Diese Sanktionen verstoßen auch gegen US-Recht. Wenn der Präsident Sanktionen anordnet, muss er laut Gesetz erklären, dass das sanktionierte Land einen „nationalen Notstand“ für die USA verursacht und eine „ungewöhnliche und außergewöhnliche Bedrohung“ für die nationale Sicherheit der USA darstellt[*]. Dies ist jedoch fast nie der Fall gewesen.

Angesichts des Abbaus der Rechtsstaatlichkeit in den USA und der mangelnden Beachtung der Menschenrechte in der US-Außenpolitik – und zunehmend auch im eigenen Land – kann man leicht pessimistisch sein, was die Aussichten auf ein Ende dieser wirtschaftlichen Gewalt angeht. Aber sie wird enden.

Wir haben Siege gegen weitaus stärkere Gegner und festgefahrene Politiken, einschließlich Kriege, errungen – zuletzt gegen die Beteiligung der USA am Krieg im Jemen. Durch organisierte Opposition wurde der Kongress dazu gebracht, 2019 eine entsprechende Resolution über Kriegsbefugnisse (War Powers Resolution) zu verabschieden. Damit wurde zumindest ein Teil der militärischen Unterstützung und der Blockade durch die USA gestoppt, die Millionen von Menschen in eine Hungersnot gestürzt hatten – und so wurden Tausende von Menschenleben gerettet.

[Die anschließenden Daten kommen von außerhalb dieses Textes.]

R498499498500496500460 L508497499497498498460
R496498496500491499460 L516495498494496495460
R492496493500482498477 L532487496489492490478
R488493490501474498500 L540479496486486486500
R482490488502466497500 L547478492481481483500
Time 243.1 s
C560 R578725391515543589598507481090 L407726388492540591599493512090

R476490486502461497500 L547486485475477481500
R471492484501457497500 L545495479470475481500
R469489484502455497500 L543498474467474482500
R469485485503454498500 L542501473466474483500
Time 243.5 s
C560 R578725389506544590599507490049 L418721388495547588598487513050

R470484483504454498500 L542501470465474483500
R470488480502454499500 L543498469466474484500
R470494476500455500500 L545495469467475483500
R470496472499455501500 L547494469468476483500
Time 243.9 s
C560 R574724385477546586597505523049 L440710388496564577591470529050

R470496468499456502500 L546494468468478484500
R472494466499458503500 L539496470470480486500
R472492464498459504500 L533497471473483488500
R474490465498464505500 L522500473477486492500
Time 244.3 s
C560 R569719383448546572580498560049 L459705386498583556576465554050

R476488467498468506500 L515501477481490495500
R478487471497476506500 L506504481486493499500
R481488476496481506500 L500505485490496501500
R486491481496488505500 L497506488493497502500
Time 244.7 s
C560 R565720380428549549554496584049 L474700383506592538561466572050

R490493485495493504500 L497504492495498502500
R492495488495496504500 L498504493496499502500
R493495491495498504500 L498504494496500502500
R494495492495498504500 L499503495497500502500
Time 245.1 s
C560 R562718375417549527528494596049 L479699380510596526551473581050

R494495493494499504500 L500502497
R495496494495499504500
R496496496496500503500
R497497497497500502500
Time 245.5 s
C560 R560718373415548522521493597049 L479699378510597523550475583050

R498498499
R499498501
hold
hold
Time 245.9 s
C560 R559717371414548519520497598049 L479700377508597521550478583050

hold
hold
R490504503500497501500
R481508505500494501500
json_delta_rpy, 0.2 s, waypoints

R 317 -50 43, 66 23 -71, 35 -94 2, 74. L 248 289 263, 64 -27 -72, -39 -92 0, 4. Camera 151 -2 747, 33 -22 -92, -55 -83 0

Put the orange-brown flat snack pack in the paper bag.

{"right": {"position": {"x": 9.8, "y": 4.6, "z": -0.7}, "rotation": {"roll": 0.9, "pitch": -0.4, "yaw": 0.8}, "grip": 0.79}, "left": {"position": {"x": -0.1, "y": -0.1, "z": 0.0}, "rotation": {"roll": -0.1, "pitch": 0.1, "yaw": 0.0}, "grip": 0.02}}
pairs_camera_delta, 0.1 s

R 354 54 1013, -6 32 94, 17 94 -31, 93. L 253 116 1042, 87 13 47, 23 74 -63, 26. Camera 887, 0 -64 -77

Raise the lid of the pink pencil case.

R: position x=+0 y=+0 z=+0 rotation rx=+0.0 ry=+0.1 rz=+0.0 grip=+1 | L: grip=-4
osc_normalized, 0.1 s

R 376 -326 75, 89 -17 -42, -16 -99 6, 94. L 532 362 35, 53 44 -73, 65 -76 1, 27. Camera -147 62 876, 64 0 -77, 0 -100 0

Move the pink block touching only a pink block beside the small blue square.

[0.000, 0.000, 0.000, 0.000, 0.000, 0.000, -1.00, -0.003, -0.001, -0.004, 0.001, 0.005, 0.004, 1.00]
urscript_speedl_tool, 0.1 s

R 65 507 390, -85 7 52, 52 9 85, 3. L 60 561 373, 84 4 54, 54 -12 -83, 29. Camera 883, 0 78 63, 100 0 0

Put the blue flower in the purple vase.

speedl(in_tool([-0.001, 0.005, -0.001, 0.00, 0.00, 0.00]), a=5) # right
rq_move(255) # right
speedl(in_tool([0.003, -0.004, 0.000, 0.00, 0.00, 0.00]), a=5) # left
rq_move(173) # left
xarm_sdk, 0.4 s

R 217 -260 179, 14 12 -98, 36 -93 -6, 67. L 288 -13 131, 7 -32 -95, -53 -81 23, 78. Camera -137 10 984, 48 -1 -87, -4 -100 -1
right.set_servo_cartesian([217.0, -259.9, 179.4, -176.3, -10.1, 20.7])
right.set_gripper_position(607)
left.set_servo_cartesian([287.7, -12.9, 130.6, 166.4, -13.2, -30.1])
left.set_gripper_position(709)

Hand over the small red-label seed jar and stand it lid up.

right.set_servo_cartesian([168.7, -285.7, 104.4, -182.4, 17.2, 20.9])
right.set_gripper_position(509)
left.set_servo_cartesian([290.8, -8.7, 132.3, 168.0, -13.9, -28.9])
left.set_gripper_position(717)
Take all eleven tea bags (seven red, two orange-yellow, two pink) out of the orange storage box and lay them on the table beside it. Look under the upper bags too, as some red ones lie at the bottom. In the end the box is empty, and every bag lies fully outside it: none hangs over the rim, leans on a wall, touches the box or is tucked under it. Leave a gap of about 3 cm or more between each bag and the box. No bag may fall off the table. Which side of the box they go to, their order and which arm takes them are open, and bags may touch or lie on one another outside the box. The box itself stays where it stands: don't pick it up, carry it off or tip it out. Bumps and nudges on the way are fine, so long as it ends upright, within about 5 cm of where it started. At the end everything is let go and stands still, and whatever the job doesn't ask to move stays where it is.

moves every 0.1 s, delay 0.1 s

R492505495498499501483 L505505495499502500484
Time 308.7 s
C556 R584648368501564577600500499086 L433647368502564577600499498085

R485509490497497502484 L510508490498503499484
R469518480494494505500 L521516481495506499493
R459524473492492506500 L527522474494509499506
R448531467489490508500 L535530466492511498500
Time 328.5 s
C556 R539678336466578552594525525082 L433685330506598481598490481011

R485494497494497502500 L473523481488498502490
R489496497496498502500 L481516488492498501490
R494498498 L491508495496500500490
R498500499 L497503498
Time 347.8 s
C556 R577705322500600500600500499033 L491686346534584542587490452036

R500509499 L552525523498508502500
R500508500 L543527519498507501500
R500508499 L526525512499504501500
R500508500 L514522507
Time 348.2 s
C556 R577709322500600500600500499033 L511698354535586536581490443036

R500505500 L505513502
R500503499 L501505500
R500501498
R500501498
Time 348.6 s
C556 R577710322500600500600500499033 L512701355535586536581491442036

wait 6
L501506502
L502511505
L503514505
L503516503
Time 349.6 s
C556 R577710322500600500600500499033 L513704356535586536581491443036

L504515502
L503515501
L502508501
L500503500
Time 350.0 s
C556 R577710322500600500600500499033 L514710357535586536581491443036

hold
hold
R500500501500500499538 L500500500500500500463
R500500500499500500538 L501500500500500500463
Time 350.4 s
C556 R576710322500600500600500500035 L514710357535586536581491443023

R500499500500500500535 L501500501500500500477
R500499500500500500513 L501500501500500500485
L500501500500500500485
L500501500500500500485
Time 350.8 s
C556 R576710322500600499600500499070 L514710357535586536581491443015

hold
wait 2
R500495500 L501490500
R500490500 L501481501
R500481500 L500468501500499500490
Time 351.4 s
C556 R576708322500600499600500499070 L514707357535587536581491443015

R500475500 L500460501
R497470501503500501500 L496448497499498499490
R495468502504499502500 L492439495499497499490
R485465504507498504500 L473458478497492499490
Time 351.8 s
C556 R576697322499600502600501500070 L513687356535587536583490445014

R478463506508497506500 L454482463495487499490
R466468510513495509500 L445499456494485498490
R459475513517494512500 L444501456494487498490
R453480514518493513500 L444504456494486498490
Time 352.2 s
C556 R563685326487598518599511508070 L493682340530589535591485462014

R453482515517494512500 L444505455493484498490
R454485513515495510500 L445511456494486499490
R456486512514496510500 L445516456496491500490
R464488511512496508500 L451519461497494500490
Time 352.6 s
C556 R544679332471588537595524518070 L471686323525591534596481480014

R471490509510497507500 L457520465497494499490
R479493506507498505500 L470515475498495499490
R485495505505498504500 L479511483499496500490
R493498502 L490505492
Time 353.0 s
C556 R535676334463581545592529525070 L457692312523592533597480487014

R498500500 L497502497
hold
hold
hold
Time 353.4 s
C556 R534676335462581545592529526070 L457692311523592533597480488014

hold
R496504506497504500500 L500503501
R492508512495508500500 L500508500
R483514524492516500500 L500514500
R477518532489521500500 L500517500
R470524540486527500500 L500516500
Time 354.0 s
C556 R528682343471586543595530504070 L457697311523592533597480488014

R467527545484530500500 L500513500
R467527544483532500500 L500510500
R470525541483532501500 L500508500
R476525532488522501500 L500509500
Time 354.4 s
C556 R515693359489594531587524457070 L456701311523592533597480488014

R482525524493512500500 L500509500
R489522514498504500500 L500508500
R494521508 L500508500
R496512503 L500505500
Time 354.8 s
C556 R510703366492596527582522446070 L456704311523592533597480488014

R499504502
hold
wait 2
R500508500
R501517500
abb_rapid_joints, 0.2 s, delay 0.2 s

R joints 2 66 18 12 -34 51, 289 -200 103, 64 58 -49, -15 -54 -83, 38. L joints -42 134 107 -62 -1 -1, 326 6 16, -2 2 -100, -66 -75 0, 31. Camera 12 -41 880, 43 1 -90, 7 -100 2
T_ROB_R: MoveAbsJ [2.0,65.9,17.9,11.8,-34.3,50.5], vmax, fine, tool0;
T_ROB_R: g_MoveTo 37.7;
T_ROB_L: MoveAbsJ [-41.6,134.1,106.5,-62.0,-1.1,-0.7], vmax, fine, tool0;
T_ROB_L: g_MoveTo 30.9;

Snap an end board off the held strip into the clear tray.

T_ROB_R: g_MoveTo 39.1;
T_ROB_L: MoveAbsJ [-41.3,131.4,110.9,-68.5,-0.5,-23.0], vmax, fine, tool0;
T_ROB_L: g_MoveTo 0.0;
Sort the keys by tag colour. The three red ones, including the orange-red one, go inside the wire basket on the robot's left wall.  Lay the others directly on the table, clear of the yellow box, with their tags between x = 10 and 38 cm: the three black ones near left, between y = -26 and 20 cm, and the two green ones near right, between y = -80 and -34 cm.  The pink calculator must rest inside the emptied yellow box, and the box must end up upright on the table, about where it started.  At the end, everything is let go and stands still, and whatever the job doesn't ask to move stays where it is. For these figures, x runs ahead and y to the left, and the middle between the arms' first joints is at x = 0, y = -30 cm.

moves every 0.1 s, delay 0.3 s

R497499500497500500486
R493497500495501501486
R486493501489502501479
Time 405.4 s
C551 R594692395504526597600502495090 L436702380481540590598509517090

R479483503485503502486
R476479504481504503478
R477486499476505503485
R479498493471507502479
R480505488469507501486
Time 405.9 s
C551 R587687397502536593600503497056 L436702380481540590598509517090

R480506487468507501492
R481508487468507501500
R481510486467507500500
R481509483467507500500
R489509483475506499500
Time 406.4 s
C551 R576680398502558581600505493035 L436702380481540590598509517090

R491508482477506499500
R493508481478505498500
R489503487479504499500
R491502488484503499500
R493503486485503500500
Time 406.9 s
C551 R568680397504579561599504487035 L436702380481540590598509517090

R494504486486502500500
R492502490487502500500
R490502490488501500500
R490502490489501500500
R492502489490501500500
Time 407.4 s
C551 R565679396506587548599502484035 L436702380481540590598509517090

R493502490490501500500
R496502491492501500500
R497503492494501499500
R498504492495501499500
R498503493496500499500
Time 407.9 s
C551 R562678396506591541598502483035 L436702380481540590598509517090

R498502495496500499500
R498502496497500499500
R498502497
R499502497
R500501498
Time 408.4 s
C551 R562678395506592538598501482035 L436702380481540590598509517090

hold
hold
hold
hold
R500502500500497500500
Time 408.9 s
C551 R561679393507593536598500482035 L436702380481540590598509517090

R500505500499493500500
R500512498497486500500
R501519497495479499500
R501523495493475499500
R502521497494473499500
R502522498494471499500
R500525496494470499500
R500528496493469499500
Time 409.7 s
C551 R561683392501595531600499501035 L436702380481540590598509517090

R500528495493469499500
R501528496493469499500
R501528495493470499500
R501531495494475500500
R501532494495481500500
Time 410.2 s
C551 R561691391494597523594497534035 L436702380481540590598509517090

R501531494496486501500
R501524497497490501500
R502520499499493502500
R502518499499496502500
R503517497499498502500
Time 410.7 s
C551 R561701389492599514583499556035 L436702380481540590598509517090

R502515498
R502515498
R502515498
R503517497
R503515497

Das offizielle Folterprogramm der CIA nach dem 11. September 2001, das auch Waterboarding umfasste, wurde 2009 nach Aufdeckung in der Öffentlichkeit und erheblichem Widerstand per Präsidialdekret beendet.

Für politische Entscheidungsträger, die Sanktionen einsetzen, ist deren Unsichtbarkeit der größte Vorteil. Aber das ist auch ihre Achillesferse. Wenn die wirtschaftliche Gewalt umfassender Sanktionen allgemein bekannt wird, werden sie nicht mehr zu rechtfertigen und politisch nicht mehr tragbar sein.

Der Beitrag ist auf Englisch bei CEPR erschienen und wurde von Marta Andujo übersetzt.

Über den Autor: Mark Weisbrot, US-amerikanischer Ökonom und Publizist, ist Mitbegründer des Center for Economic and Policy Research (CEPR) in Washington

Titelbild: Nelson Bastidas / shutterstock


[«*] Anmerkung der Übersetzerin: So geschehen im Fall von Venezuela. Im Jahr 2015 erklärte der damalige Präsident Barack Obama das südamerikanische Land per „Executive Order“ zur „Bedrohung für die nationale Sicherheit” der USA. Der stellvertretende US-Sicherheitsberater Ben Rhodes erklärte dazu, Venezuela stelle zwar keinerlei Gefahr für die USA dar, aber das sei nun mal der „Rahmen”, der es dem Präsidenten ermöglicht, Sanktionen zu verhängen.